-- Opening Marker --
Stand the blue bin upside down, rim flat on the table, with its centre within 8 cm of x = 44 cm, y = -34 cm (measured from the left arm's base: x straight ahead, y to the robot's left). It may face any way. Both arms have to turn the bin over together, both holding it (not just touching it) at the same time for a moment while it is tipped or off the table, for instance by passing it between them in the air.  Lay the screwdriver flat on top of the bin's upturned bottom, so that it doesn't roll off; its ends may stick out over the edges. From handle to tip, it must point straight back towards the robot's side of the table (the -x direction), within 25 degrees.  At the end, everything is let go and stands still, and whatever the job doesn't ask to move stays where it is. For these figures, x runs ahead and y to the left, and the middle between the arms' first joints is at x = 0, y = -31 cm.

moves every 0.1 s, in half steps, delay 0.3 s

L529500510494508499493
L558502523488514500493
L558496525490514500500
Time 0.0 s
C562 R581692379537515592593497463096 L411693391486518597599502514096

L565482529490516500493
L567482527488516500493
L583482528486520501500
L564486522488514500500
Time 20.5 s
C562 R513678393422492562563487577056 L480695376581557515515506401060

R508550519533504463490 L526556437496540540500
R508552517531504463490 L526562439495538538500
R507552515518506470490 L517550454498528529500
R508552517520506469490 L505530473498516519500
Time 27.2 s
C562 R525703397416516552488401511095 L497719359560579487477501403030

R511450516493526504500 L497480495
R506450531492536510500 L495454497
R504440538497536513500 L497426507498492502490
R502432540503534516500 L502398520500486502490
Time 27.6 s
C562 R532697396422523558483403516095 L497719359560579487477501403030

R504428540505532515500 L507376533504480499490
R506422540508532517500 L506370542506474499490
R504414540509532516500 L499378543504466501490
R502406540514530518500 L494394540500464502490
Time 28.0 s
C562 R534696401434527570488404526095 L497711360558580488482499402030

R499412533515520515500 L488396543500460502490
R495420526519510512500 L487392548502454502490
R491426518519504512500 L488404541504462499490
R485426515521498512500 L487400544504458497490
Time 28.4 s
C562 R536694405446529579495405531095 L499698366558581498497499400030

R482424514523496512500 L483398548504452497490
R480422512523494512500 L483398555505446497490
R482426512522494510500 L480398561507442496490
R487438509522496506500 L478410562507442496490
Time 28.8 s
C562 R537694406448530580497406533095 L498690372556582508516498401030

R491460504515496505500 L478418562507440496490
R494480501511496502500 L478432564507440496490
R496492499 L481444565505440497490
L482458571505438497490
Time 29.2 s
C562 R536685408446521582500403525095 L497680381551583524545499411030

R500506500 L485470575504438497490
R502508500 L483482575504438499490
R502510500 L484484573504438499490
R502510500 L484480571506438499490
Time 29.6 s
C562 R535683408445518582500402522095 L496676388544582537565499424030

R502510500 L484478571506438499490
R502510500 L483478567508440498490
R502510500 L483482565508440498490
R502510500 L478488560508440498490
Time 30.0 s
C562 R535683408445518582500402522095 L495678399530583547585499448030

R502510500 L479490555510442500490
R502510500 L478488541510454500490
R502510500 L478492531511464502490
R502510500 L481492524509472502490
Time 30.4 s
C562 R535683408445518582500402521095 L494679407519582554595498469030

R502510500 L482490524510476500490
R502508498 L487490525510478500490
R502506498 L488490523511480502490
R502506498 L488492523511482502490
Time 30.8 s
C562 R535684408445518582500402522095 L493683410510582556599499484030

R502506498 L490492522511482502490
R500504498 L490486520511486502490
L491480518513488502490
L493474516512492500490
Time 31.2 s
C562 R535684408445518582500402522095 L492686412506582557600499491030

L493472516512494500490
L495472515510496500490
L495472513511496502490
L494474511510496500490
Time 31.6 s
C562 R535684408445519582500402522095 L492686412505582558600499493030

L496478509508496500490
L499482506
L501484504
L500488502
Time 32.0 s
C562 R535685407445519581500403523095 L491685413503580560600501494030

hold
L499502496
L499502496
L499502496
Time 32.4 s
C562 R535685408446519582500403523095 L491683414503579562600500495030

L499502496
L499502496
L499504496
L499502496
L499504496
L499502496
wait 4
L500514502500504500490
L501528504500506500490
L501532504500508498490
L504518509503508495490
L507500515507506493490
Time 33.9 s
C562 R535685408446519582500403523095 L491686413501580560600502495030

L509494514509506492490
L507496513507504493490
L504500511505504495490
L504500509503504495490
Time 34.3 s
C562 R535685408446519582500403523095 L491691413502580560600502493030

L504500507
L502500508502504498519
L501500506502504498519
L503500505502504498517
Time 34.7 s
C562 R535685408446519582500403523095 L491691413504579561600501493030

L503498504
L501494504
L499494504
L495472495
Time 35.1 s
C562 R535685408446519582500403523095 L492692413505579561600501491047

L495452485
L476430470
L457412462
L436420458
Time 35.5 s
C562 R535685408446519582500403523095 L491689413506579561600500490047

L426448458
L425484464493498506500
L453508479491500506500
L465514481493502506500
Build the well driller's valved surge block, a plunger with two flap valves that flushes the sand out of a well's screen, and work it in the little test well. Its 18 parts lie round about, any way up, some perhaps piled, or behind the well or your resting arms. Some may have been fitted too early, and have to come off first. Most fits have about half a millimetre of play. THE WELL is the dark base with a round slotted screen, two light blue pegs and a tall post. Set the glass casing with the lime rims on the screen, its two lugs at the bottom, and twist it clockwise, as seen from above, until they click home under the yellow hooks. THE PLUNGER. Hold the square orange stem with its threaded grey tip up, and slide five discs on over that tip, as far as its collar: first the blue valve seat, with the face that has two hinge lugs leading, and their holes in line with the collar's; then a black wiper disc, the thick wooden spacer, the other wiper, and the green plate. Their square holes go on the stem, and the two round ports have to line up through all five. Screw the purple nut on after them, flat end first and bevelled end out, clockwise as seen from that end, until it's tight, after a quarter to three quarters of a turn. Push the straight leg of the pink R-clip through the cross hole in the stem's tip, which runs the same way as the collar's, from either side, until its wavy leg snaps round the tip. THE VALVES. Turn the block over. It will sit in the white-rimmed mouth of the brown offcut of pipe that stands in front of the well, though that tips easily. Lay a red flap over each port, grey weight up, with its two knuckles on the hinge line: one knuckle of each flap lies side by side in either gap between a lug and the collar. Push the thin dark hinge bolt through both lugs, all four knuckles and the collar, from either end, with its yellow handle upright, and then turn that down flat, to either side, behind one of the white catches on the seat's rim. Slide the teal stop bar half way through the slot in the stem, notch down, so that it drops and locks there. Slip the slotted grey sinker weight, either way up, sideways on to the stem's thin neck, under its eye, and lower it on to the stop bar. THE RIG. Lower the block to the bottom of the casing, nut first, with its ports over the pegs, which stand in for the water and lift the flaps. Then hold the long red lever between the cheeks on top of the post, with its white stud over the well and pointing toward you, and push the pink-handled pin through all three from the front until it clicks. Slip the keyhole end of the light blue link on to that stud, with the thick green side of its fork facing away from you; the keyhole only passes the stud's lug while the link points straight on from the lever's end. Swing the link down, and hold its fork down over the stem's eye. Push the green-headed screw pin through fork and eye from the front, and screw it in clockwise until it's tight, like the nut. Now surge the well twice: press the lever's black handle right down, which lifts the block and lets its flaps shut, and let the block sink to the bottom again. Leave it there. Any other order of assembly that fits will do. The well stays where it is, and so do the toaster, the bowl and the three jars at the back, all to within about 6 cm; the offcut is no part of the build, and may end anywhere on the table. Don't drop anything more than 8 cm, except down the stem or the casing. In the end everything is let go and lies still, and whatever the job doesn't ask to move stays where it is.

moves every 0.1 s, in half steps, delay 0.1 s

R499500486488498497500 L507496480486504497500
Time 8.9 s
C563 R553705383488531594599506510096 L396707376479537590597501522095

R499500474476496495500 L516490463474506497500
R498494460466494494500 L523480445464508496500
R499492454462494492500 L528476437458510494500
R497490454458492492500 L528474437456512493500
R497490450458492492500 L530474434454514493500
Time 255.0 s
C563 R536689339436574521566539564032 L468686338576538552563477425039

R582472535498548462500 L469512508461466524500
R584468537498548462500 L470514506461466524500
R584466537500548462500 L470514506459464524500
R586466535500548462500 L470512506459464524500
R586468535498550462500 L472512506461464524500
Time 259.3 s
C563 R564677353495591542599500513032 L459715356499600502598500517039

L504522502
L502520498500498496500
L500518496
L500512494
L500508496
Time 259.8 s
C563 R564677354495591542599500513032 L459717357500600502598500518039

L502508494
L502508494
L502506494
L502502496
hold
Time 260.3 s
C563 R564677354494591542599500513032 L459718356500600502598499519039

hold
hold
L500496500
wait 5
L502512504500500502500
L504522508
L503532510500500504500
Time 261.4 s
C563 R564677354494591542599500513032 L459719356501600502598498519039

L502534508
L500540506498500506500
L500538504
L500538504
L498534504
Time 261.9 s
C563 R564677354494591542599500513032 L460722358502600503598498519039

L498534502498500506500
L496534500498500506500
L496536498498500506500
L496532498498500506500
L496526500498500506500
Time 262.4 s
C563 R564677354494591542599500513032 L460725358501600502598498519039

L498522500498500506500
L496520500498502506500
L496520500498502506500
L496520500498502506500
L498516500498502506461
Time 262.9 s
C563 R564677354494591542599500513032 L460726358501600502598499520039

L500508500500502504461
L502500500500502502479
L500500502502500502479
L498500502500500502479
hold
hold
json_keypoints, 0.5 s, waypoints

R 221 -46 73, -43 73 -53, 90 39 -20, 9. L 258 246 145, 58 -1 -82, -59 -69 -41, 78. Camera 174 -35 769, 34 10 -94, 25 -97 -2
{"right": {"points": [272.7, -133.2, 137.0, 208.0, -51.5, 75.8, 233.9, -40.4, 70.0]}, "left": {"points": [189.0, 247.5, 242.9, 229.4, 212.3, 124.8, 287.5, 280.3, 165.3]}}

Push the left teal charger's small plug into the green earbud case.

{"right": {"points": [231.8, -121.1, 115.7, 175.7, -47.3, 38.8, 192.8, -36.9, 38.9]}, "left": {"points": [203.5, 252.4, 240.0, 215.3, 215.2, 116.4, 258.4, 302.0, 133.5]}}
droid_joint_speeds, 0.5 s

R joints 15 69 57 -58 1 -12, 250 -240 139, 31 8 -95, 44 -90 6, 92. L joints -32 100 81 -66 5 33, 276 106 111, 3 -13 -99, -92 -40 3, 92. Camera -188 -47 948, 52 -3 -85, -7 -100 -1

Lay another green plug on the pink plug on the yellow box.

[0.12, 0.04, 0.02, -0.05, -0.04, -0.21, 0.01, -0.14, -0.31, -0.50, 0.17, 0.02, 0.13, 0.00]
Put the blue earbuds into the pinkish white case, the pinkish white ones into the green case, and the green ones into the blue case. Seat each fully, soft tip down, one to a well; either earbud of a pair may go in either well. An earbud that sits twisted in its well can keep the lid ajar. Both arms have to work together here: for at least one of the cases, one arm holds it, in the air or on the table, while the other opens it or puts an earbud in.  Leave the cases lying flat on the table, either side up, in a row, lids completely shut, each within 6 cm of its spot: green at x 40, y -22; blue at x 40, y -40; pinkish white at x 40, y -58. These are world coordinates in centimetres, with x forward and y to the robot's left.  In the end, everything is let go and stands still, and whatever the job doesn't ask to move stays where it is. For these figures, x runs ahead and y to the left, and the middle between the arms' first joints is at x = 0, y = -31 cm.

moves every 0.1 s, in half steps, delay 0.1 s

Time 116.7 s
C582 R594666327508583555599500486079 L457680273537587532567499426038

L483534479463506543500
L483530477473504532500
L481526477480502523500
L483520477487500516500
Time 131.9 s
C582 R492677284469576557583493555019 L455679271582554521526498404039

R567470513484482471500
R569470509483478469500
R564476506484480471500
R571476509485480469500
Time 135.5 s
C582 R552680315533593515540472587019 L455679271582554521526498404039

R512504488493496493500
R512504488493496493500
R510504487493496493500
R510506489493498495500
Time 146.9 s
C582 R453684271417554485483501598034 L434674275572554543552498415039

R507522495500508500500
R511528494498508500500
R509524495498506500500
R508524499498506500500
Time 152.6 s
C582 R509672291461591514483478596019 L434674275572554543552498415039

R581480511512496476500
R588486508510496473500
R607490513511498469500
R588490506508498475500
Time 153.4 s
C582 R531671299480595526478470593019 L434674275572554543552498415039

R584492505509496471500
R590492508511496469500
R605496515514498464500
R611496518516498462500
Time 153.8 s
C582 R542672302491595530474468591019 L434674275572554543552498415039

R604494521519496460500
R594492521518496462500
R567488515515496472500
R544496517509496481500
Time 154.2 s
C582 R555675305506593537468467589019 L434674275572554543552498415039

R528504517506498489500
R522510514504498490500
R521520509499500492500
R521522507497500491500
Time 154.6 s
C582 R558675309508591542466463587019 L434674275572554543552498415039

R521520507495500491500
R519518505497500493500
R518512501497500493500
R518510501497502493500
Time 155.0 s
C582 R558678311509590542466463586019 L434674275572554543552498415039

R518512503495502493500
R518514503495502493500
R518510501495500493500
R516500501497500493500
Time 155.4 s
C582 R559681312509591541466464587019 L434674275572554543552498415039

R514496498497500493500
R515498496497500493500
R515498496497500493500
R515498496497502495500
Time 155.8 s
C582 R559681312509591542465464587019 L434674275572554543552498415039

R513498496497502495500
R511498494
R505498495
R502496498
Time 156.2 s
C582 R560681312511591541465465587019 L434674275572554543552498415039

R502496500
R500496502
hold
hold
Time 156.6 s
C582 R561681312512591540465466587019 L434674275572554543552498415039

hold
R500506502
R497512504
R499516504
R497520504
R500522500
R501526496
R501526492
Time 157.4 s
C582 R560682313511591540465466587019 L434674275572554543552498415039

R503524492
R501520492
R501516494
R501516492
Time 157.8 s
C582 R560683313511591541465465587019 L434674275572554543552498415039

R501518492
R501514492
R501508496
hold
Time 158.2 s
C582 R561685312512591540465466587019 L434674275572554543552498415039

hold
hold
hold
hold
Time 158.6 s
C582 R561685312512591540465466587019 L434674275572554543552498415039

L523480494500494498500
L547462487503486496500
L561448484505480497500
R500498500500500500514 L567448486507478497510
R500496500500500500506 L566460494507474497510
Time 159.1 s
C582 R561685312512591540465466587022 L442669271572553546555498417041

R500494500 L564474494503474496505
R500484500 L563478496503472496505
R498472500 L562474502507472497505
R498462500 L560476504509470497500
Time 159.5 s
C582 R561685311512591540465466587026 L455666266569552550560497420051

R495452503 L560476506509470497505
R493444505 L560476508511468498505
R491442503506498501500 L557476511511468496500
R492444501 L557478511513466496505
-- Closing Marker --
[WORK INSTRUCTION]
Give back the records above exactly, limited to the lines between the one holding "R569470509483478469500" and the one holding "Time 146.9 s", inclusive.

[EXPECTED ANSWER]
R569470509483478469500
R564476506484480471500
R571476509485480469500
Time 135.5 s
C582 R552680315533593515540472587019 L455679271582554521526498404039

R512504488493496493500
R512504488493496493500
R510504487493496493500
R510506489493498495500
Time 146.9 s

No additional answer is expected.